Quantitative characterization of the interfacial transition zone around lightweight and normal aggregates in cement mortars at different water-to-binder ratios

Abstract

The interfacial transition zone (ITZ) between aggregates and cement binders has long been known as the most vulnerable to crack resistance among the three phases in heterogeneous concretes [i.e., aggregate, ITZ, cement binders] owing to its porous microstructure. The characteristics of the ITZ are determined by the aggregate types, water-to-binder (W/B) ratios, and supplementary cementitious materials.

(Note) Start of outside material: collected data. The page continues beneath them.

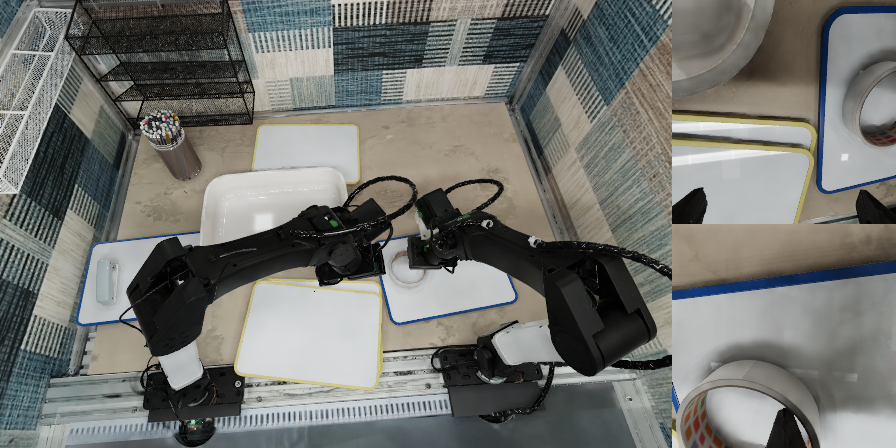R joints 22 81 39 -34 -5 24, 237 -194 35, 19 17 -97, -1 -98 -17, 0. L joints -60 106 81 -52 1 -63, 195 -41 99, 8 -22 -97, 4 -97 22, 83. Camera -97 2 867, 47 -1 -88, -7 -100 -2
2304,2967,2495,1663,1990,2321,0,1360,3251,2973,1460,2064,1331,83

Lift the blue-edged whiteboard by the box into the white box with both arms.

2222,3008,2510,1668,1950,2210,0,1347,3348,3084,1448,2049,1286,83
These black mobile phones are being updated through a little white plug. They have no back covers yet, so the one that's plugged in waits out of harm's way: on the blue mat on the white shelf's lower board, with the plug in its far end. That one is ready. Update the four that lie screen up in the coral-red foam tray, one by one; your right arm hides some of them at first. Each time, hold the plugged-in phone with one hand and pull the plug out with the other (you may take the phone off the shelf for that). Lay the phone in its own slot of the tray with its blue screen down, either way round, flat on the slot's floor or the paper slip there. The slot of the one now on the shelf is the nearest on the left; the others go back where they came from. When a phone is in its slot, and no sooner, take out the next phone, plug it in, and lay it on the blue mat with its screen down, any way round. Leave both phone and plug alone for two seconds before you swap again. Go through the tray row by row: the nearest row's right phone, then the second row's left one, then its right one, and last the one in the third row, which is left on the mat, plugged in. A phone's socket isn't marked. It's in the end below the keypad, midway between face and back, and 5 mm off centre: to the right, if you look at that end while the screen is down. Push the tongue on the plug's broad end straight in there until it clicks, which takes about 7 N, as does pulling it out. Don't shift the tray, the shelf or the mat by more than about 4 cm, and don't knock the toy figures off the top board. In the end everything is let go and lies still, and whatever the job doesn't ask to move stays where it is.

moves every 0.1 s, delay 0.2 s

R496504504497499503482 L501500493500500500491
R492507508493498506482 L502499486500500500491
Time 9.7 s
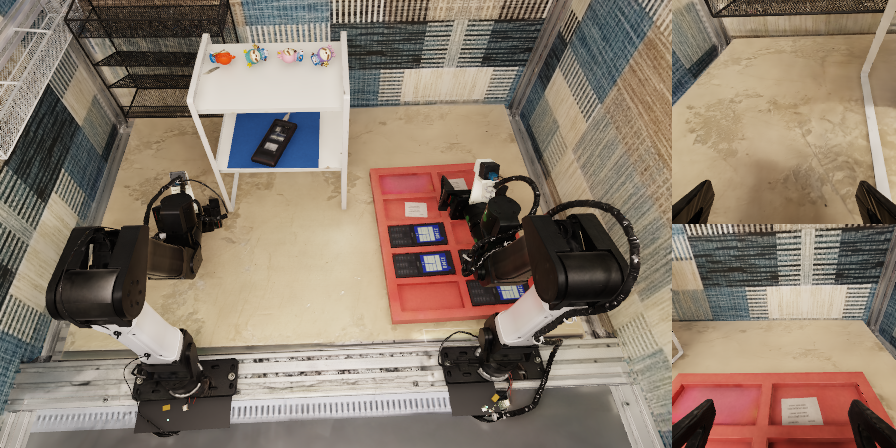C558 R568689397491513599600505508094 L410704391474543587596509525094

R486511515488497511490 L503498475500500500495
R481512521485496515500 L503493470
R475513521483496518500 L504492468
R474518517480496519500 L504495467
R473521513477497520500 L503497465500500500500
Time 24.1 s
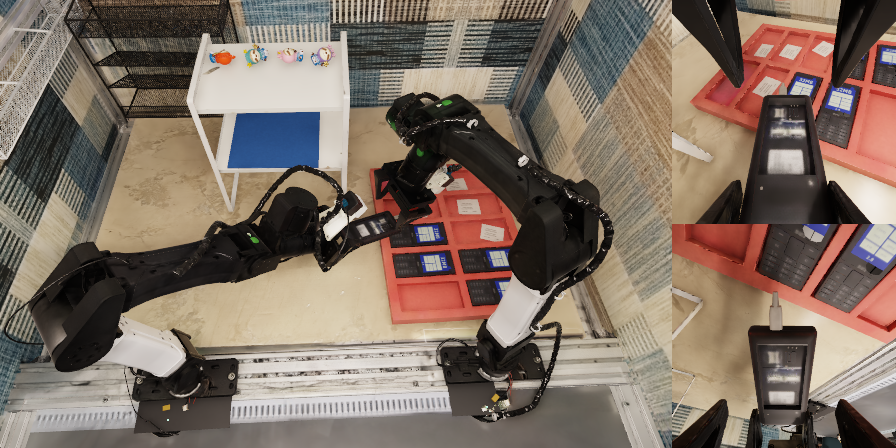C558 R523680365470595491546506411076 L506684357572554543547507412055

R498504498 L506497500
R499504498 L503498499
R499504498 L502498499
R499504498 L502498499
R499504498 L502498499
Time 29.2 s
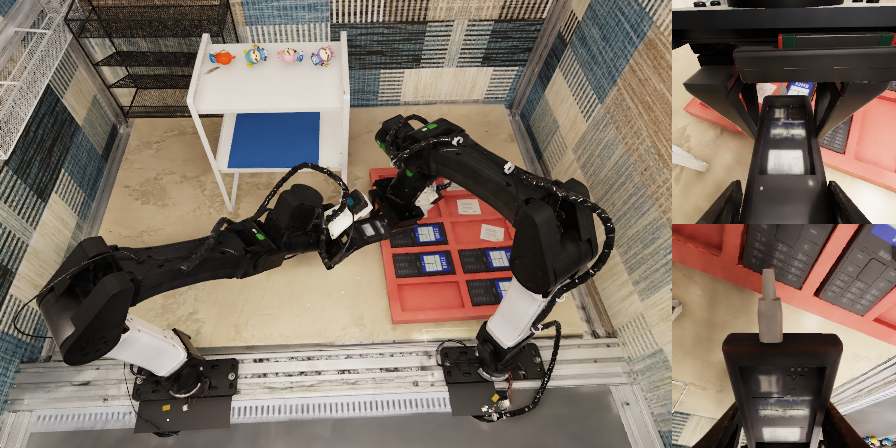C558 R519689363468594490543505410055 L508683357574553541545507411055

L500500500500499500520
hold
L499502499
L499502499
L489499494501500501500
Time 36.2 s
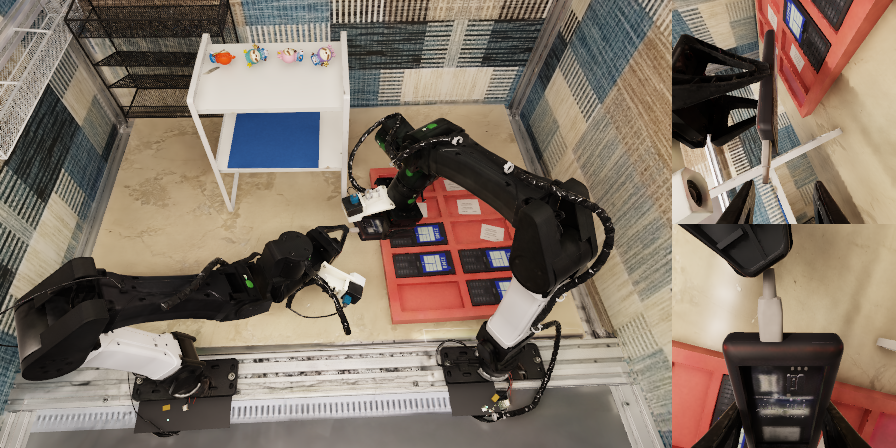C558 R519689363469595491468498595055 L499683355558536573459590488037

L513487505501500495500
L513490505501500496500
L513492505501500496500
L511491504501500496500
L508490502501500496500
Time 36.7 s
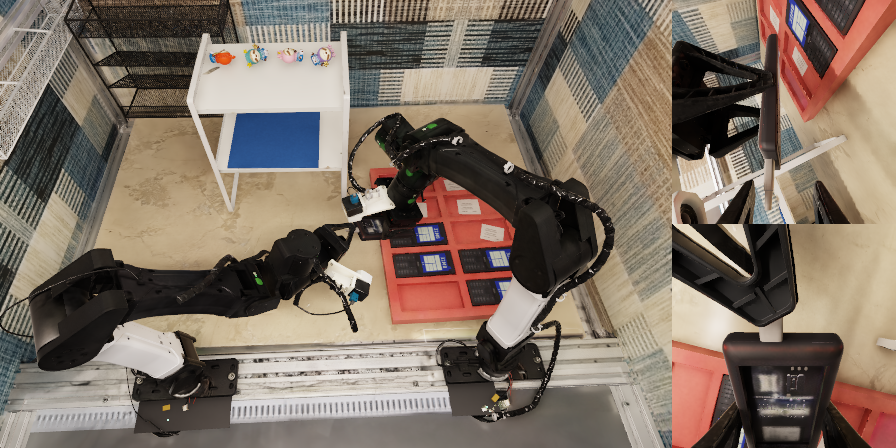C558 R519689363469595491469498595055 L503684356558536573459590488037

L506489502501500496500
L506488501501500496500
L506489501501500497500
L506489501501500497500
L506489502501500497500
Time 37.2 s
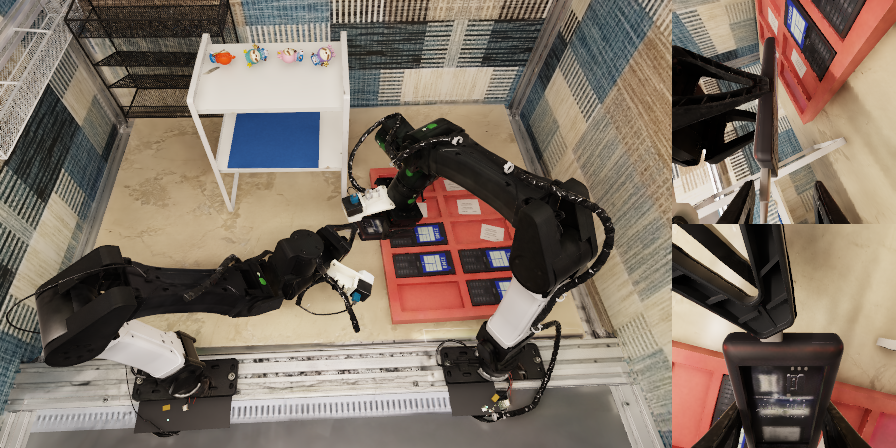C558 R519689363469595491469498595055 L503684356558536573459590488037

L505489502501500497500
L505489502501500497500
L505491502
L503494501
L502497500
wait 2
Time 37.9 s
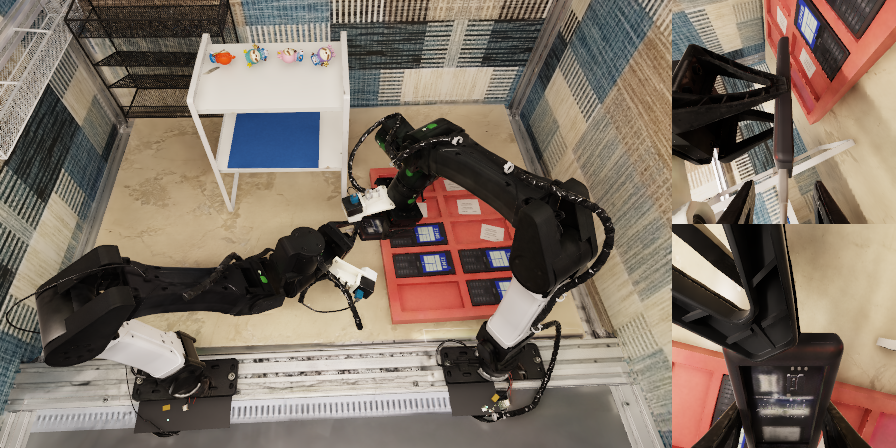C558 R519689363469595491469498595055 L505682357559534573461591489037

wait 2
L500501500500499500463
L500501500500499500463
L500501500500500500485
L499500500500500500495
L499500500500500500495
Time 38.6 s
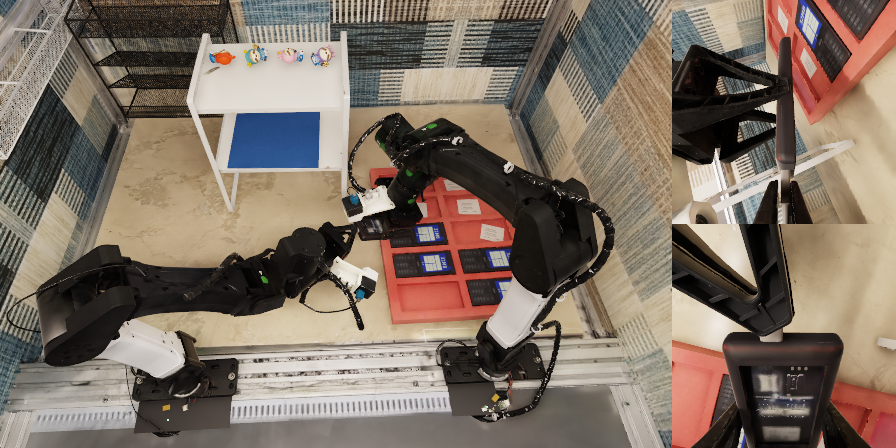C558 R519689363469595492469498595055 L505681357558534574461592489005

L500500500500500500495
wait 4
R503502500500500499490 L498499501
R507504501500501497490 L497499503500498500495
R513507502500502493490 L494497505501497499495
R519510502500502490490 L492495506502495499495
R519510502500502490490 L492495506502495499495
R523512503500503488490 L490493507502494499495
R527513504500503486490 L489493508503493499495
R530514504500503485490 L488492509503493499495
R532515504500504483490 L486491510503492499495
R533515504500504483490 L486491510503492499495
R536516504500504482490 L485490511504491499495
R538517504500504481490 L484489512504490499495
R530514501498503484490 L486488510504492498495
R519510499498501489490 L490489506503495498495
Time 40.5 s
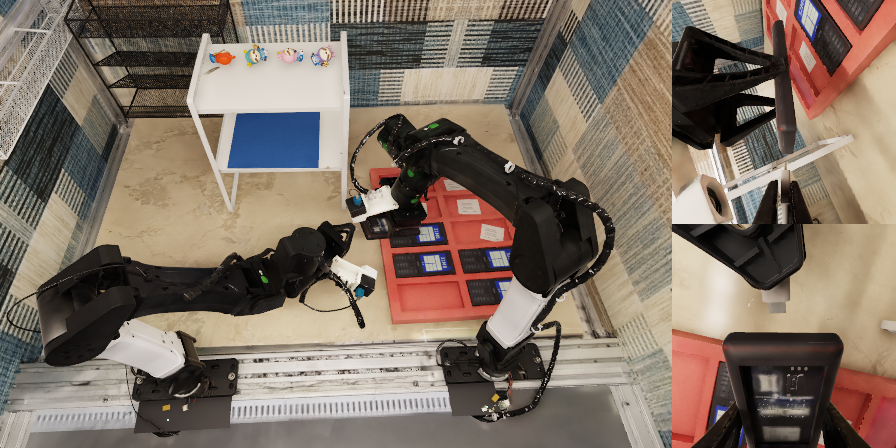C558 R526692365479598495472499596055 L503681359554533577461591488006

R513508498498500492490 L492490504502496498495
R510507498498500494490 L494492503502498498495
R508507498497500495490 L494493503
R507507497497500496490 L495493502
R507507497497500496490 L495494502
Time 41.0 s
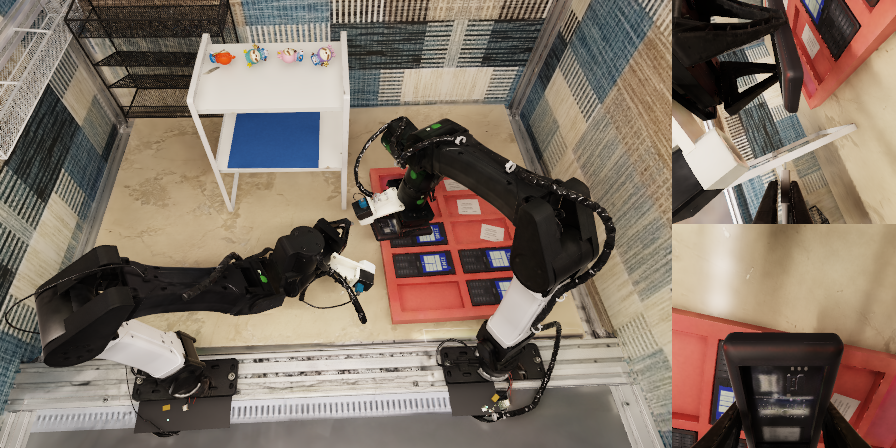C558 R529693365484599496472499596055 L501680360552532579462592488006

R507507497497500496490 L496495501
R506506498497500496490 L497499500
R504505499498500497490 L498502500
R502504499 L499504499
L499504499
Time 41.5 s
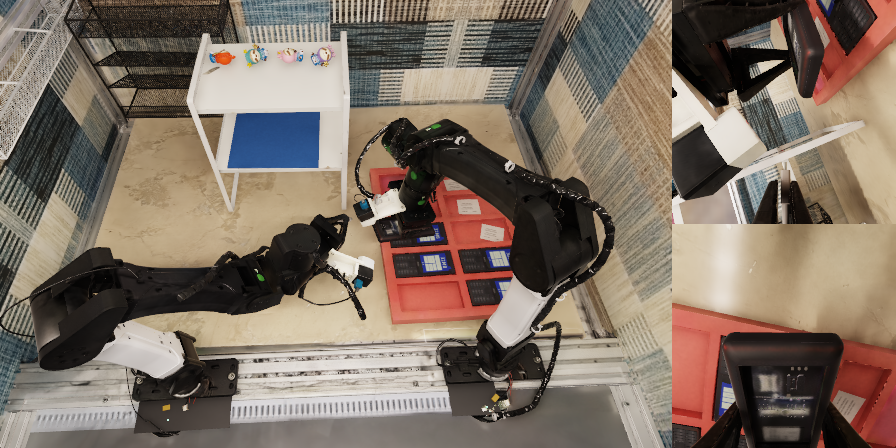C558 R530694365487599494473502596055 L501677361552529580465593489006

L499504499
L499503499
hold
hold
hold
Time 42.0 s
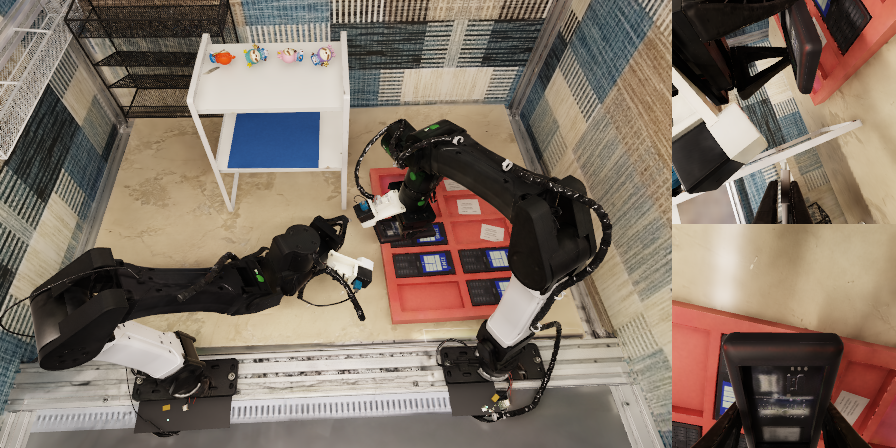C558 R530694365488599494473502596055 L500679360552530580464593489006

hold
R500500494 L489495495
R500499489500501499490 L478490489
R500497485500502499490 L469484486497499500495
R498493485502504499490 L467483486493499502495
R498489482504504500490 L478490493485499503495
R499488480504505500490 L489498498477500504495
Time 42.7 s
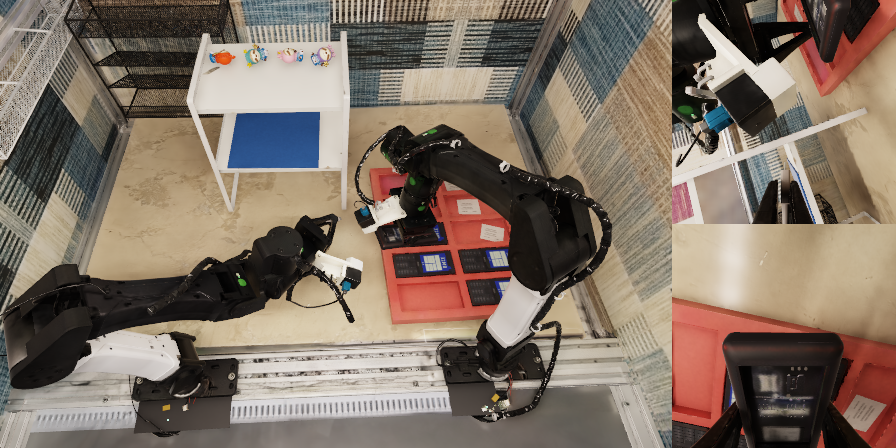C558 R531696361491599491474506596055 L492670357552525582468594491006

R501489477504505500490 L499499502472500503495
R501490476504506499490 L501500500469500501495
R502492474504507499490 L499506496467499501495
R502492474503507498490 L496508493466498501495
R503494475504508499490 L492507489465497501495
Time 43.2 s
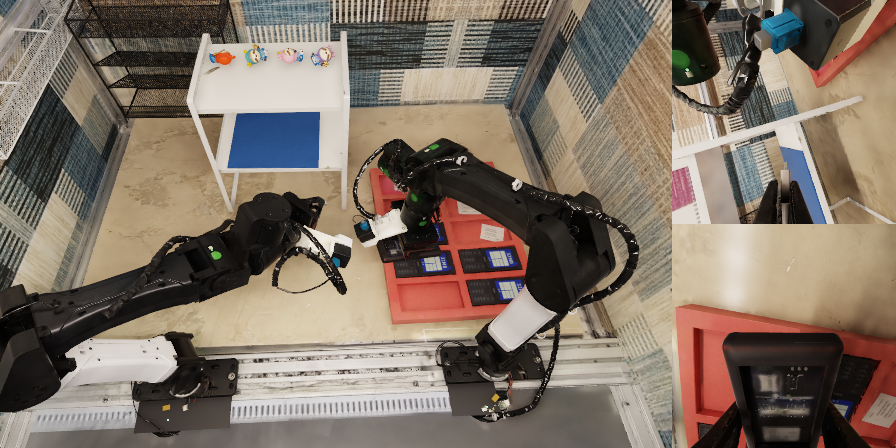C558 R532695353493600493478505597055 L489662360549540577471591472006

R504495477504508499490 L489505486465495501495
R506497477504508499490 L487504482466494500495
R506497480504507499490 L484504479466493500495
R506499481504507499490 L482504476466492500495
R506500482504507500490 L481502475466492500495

Furthermore, the correlations between the physicochemical properties of the interface in the vicinity of saturated lightweight aggregates (LWAs) and the mechanical properties of cement concretes are still controversial because of the rough surface and ambiguous water desorption behavior of LWAs. To clarify such correlations, in this study we systemically investigated the effect of different water desorption behaviors of LWAs in cement mortars for various W/B ratios ranging from 0.2 to 0.5 on the mechanical properties of cement mortars via isothermal calorimetry tests, scanning electron microscopy, and nanoindentation grid tests. In addition, the experimental results were compared to those of mortars containing fine normal-weight aggregates (NWAs). These investigations clarified the effect of mechanical properties and porosity of the ITZ on the inherent strength of cement mortars with different aggregate types and W/B ratios. An improvement in the ITZ morphology around the LWAs was observed in relation to that around the NWAs for W/B > 0.3. Conversely, the porosity increased significantly on the LWA surface with respect to that on the NWA surface for W/B = 0.2. Nanoindentation tests revealed the deterioration of the elastic moduli and hardness of mortars containing LWAs at all investigated W/B ratios.